However, Marx gradually became disillusioned with Darwin. By June 1862 he wrote to Engels:

I’m amused that Darwin, at whom I’ve been taking another look, should say that he also applies the ‘Malthusian’ theory to plants and animals, as though in Mr Malthus’s case the whole thing didn’t lie in its not being applied to plants and animals, but only — with its geometric progression — to humans as against plants and animals. It is remarkable how Darwin rediscovers, among the beasts and plants, the society of England with its division of labour, competition, opening up of new markets, ‘inventions’ and Malthusian ‘struggle for existence’. It is Hobbes’ bellum omnium contra omnes and is reminiscent of Hegel’s Phenomenology, in which civil society figures as an ‘intellectual animal kingdom’, whereas, in Darwin, the animal kingdom figures as civil society.[3]
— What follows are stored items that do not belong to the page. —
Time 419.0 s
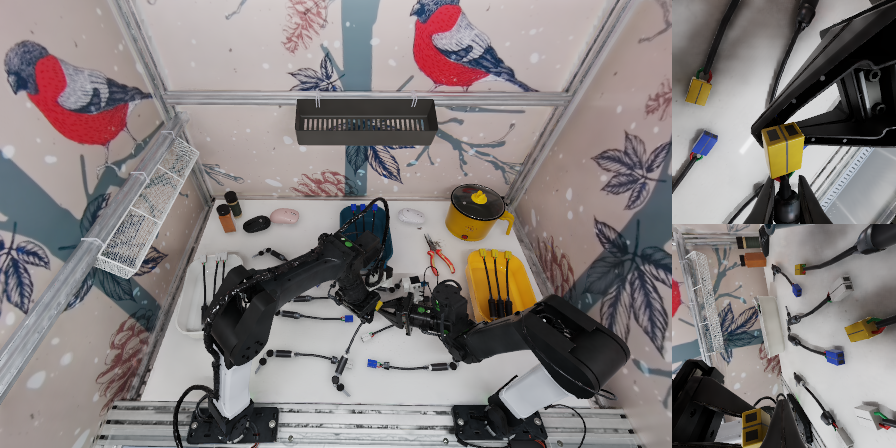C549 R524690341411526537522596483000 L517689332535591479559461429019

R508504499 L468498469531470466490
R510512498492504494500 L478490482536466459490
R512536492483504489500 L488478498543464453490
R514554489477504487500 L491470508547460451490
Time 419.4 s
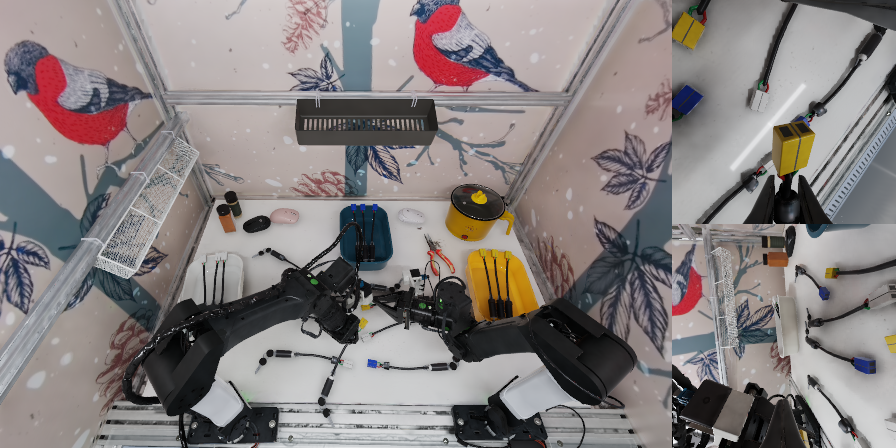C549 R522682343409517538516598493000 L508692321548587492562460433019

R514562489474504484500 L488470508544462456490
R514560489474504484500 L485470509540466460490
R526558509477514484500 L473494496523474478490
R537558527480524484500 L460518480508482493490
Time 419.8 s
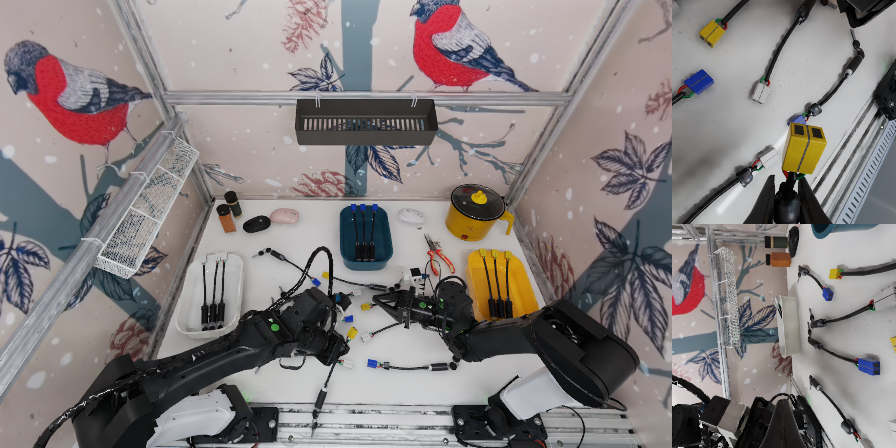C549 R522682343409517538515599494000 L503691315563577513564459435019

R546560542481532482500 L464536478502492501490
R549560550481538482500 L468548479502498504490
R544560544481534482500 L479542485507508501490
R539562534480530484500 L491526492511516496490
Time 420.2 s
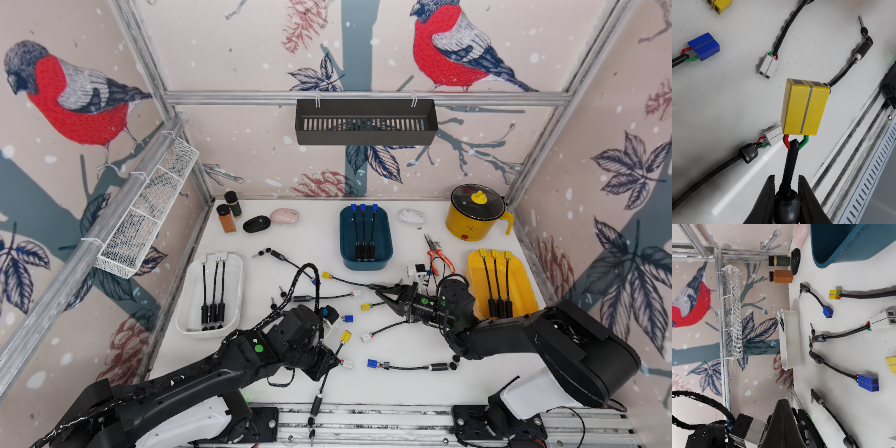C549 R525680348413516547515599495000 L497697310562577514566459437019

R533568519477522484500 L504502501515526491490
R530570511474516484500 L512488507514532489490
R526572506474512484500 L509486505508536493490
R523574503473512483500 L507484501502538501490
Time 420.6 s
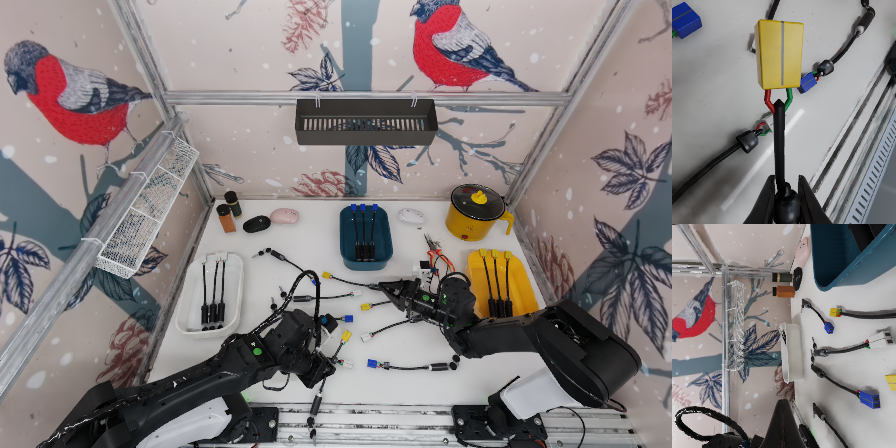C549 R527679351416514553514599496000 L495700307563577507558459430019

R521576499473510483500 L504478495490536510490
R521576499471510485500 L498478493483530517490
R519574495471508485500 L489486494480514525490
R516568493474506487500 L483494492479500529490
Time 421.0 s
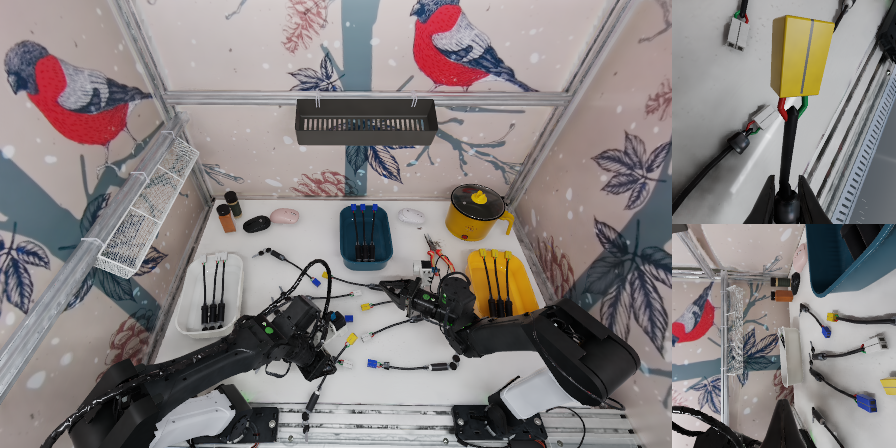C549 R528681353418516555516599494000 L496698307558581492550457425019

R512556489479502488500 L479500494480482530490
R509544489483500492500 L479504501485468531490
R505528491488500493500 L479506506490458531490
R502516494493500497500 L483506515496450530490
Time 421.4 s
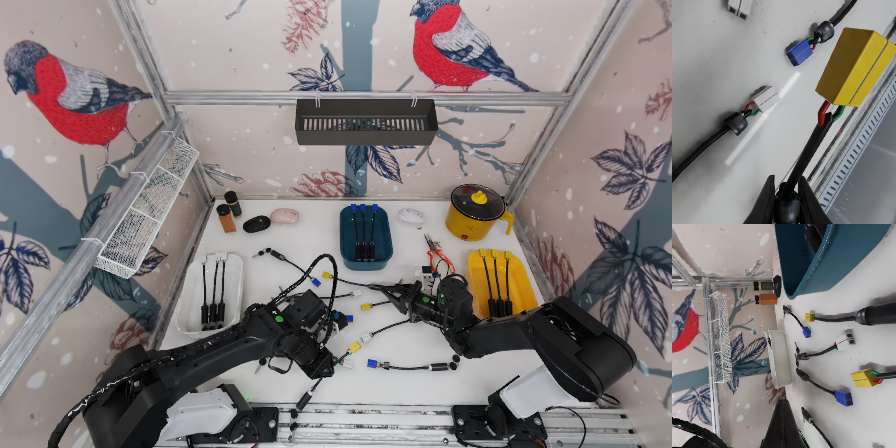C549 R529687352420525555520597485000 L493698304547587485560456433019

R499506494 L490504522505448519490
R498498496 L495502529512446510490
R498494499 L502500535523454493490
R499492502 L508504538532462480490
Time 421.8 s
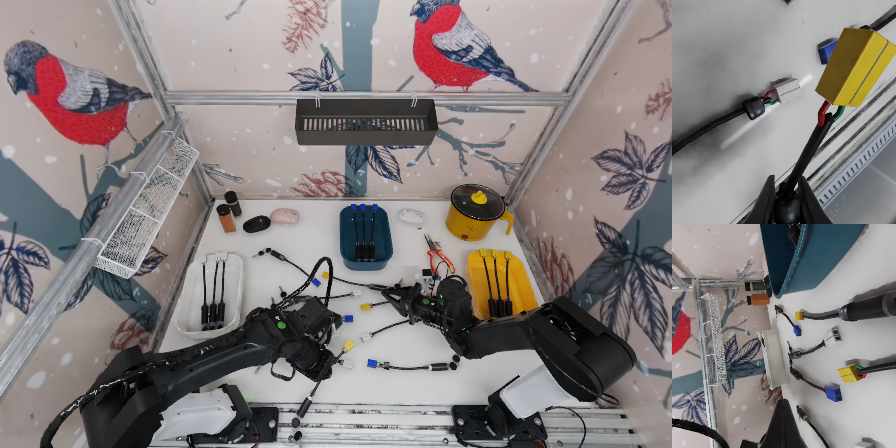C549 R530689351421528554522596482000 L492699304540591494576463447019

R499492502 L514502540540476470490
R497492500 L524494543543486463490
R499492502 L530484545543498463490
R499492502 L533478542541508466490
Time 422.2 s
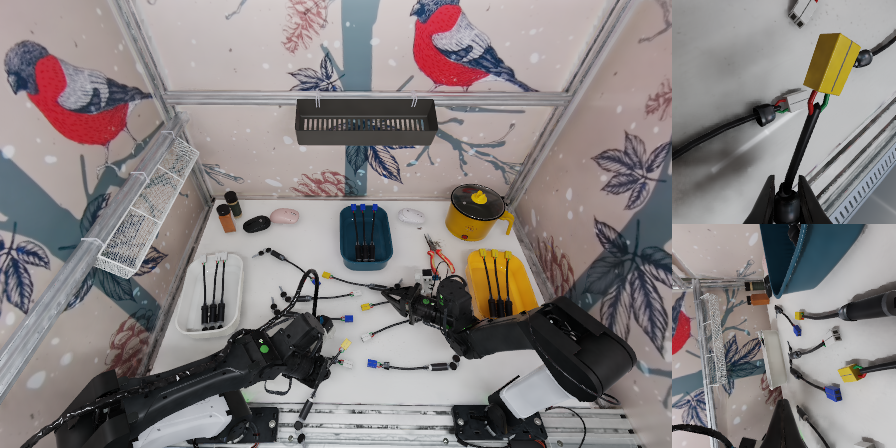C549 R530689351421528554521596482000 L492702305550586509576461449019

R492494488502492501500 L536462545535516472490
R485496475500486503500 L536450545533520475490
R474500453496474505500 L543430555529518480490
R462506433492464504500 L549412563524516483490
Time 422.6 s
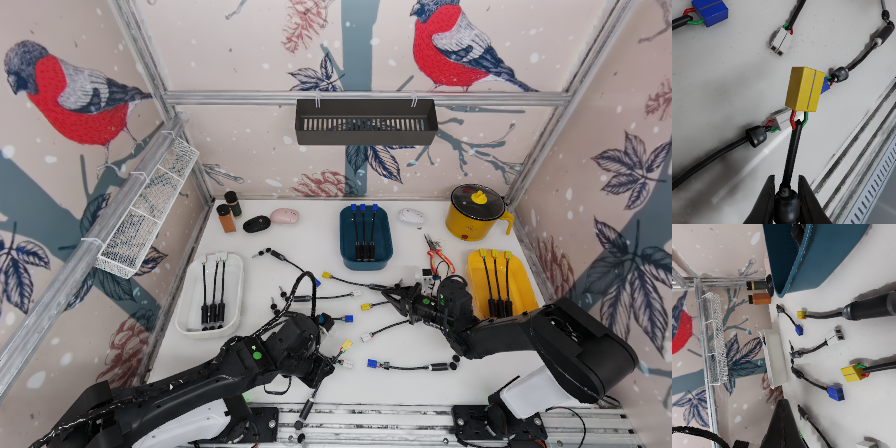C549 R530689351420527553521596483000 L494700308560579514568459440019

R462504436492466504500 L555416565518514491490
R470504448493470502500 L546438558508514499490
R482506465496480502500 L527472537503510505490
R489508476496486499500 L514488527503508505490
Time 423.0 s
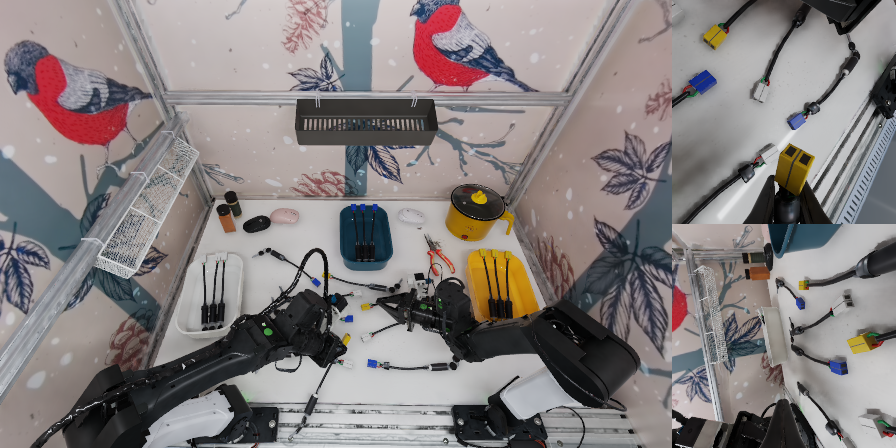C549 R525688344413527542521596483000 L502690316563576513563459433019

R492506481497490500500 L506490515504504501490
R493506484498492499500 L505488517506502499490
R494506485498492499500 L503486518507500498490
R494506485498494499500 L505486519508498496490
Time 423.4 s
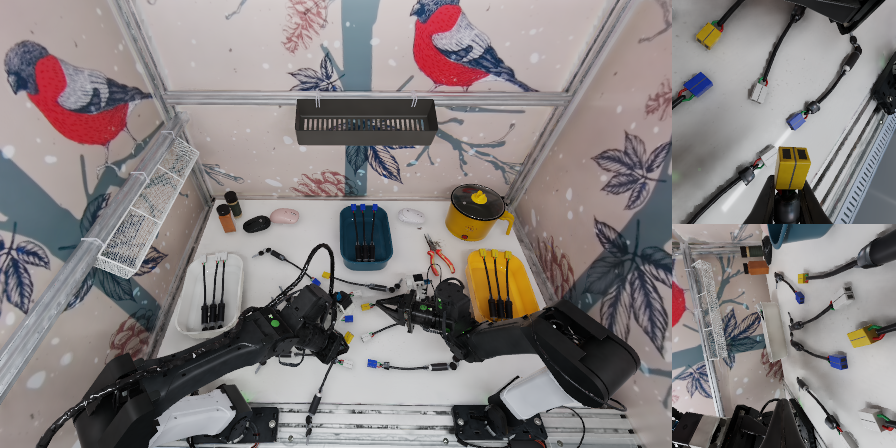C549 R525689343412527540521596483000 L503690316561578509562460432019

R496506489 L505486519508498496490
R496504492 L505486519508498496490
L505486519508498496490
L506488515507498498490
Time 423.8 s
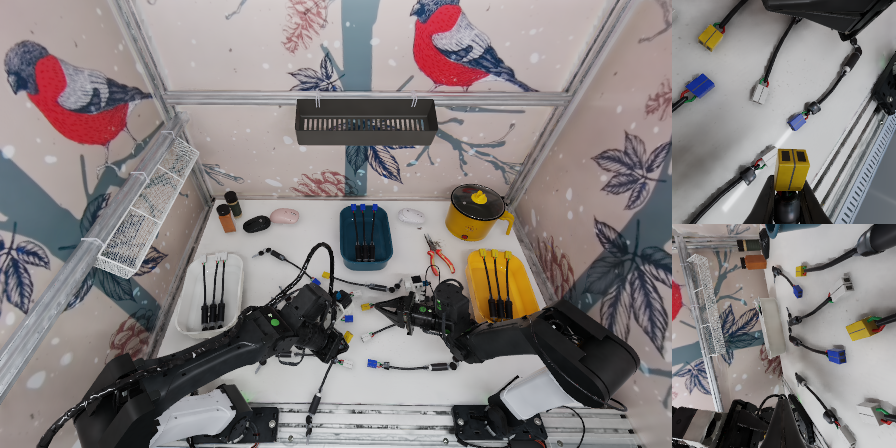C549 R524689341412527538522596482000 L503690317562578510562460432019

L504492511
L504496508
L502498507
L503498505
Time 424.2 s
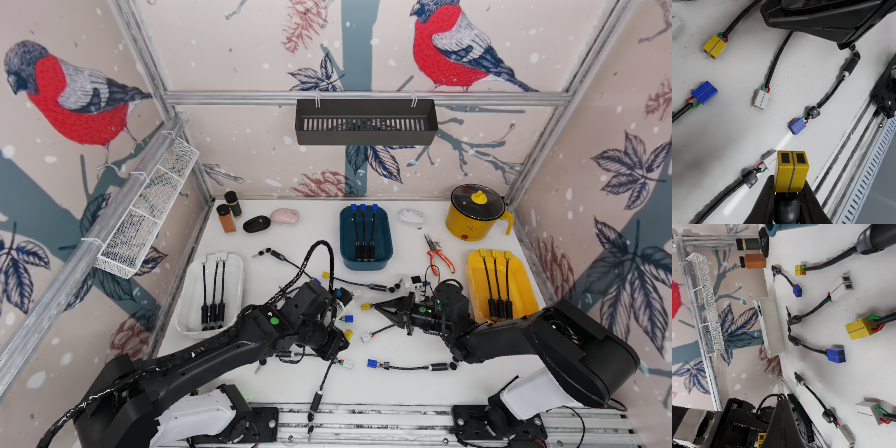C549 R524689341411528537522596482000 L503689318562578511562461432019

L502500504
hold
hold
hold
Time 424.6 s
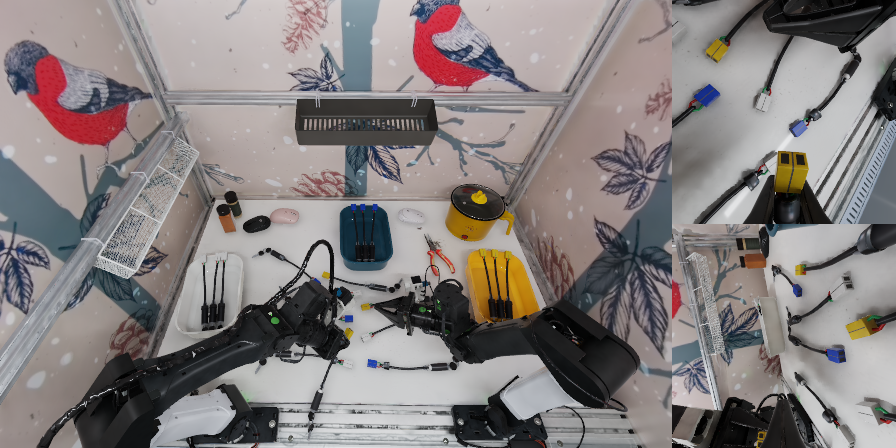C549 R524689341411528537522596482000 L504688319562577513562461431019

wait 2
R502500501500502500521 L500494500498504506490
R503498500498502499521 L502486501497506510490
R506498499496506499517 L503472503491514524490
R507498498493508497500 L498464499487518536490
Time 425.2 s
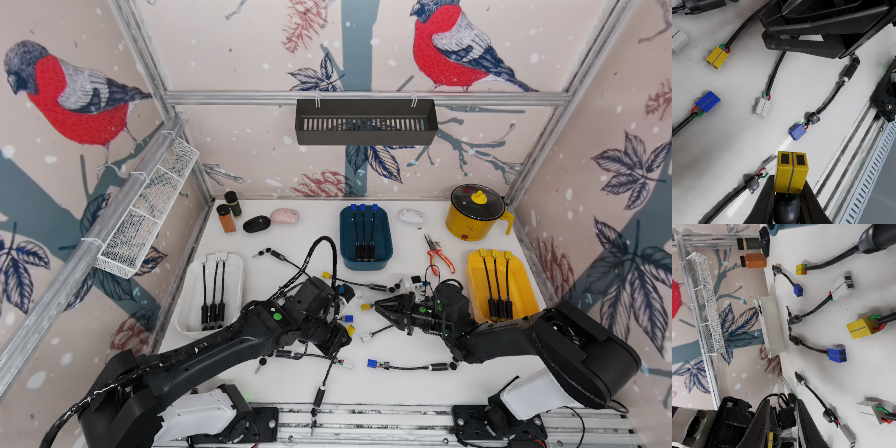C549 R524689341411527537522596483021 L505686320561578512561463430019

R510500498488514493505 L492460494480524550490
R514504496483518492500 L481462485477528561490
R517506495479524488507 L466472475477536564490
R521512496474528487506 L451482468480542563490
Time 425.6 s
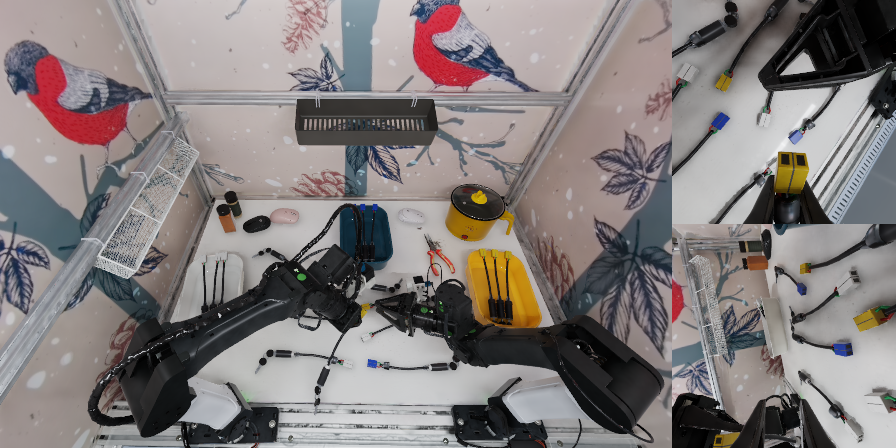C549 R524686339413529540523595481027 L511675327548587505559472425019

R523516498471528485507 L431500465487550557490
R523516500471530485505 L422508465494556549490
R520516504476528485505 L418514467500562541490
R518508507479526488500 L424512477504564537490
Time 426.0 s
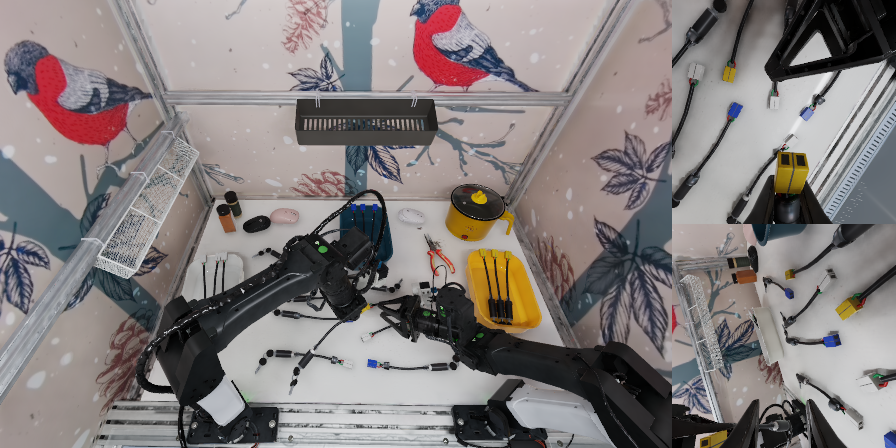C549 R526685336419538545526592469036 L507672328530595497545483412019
By 1866, Marx had come to the conclusion that Darwin had been superseded by Pierre Trémaux, a French orientalist and architect with a lot ethnographic studies to his credit. Marx now wrote:

A very important work which I shall send on to you (but on condition that you send it back, as it is not my property) as soon as I have made the necessary notes, is: ‘P. Trémaux, Origine et Transformations de l’Homme et des autres Êtres, Paris 1865. In spite of all the shortcomings that I have noted, it represents a very significant advance over Darwin. …In its historical and political applications far more significant and pregnant than Darwin. For certain questions, such as nationality, etc., only here has a basis in nature been found. E.g., he corrects the Pole Duchinski, whose version of the geological differences between Russia and the Western Slav lands he does incidentally confirm, by saying not that the Russians are Tartars rather than Slavs, etc., as the latter believes, but that on the surface-formation predominant in Russia the Slav has been Tartarised and Mongolised; likewise (he spent a long time in Africa) he shows that the common negro type is only a degeneration of a far higher one.[4]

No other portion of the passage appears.